At Tribal Council, Jeff opens up with a question to Defense Dave reagarding any regret now with throwing the challenge to get rid of Russell. Dave confirms, perhaps they would not be where they are now if they had kept their foot on the throttle. Ralph gets the next question about the ass whoopin they received at the challenge. Ralph says something, but all I can make out is he thinks he would have done better as a shooter instead of a catcher.

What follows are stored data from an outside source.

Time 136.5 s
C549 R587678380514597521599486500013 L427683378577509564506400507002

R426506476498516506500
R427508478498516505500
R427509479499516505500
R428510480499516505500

Jeff asks Sarita why she sat out the challenge. Stephanie instantly jumps in saying that Sarita was “quaking in her boots” over possibly having to participate in a physical challenge. She retorts back that she would have been fine but also knows that it wasn’t her strong suit so it was better for the team for her to sit out. Defense Dave jumps in using all of his lawyer skills to confirm Jeff’s suspicion that she just didn’t want to be a scapegoat. Sarita denies this; she’s not saying she wouldn’t have been good and she would have been fine out there.



Steve fields the next question: should you keep Stephanie around just because of her spunk? Well he says that is a positive aspect of her, but Sarita is more trustworthy although he would like to see the “uptown girl” do more around camp and perform at challenges. He doesn’t think she’s quite got her footing out in the jungle. Dave jumps in again basically rambling on about the same thing.



I wish he would shut up now.



His basic stance is that trust is not an issue now; numbers is. They need to win with the strongest six. Time to vote. First vote, Sarita. Second vote, Stephanie.



Sarita



Stephanie



Any guesses who this vote belongs too?



Next two votes: Stephanie. Another witch hangs.



Can God and Matt defeat another evil? I’m looking forward to that.